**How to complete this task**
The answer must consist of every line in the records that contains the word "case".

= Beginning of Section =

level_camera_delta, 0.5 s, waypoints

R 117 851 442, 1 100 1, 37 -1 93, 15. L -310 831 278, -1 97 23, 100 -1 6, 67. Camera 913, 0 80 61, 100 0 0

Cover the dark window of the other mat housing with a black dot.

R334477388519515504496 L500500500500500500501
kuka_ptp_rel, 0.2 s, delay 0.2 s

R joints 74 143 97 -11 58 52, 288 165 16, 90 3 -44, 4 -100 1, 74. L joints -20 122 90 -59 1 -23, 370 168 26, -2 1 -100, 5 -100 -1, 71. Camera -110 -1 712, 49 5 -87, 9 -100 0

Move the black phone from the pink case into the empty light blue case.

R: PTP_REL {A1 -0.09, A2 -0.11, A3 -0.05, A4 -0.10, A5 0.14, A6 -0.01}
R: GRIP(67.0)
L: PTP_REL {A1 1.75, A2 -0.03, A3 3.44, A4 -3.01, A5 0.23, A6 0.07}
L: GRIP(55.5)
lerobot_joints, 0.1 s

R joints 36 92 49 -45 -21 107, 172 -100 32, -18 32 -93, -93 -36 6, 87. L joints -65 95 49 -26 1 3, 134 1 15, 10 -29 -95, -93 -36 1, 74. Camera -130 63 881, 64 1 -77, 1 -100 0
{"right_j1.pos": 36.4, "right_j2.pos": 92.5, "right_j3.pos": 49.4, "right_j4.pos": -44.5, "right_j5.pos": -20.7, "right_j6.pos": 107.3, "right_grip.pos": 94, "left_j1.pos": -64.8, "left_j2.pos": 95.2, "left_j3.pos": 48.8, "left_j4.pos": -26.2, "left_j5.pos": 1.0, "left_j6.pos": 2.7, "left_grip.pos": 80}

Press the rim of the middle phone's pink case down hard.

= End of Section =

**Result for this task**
Move the black phone from the pink case into the empty light blue case.
Press the rim of the middle phone's pink case down hard.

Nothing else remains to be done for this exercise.